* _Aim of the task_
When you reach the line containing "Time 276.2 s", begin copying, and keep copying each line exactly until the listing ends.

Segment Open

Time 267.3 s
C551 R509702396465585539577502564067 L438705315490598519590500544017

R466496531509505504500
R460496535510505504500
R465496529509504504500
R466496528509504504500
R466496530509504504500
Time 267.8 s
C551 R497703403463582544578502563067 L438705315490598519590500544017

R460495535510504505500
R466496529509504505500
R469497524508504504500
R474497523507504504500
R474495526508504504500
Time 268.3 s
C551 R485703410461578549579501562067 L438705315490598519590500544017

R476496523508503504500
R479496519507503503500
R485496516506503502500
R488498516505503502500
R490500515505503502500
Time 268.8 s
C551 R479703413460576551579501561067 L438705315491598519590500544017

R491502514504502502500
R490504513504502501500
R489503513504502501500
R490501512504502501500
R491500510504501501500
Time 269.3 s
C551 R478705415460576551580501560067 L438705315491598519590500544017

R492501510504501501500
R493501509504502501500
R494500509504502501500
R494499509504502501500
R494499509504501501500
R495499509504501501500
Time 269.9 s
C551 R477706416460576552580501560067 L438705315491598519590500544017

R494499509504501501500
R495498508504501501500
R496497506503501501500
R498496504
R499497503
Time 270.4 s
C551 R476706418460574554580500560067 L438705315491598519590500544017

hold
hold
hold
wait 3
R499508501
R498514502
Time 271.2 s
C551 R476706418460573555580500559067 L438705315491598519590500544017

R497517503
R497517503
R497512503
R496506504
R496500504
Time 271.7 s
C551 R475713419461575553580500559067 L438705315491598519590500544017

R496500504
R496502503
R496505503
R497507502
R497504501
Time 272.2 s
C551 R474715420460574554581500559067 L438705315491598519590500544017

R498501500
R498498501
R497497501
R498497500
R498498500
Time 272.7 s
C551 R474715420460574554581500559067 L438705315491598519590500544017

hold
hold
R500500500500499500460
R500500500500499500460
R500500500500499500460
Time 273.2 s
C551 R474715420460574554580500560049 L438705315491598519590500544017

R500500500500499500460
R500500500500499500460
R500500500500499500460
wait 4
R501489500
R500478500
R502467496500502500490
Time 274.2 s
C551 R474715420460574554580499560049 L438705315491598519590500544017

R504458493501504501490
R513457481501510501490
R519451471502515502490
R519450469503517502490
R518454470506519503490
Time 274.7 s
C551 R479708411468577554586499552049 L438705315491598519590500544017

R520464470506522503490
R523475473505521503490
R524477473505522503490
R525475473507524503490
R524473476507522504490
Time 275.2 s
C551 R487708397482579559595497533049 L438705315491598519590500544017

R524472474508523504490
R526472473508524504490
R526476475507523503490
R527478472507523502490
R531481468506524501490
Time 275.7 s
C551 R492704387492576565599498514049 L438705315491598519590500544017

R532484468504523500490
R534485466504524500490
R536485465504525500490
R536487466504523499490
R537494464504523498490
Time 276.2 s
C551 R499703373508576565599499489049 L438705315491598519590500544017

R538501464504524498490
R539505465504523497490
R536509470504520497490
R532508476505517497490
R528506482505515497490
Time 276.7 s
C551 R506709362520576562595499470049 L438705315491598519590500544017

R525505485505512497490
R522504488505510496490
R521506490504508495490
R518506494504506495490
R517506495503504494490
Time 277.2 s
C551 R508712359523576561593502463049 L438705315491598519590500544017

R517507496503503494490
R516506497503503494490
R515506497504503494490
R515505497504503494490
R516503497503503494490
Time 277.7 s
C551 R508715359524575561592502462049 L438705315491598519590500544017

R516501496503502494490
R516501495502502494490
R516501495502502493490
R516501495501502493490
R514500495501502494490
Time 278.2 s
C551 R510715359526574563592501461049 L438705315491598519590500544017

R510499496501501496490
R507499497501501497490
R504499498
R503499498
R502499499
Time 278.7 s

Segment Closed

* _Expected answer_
Time 276.2 s
C551 R499703373508576565599499489049 L438705315491598519590500544017

R538501464504524498490
R539505465504523497490
R536509470504520497490
R532508476505517497490
R528506482505515497490
Time 276.7 s
C551 R506709362520576562595499470049 L438705315491598519590500544017

R525505485505512497490
R522504488505510496490
R521506490504508495490
R518506494504506495490
R517506495503504494490
Time 277.2 s
C551 R508712359523576561593502463049 L438705315491598519590500544017

R517507496503503494490
R516506497503503494490
R515506497504503494490
R515505497504503494490
R516503497503503494490
Time 277.7 s
C551 R508715359524575561592502462049 L438705315491598519590500544017

R516501496503502494490
R516501495502502494490
R516501495502502493490
R516501495501502493490
R514500495501502494490
Time 278.2 s
C551 R510715359526574563592501461049 L438705315491598519590500544017

R510499496501501496490
R507499497501501497490
R504499498
R503499498
R502499499
Time 278.7 s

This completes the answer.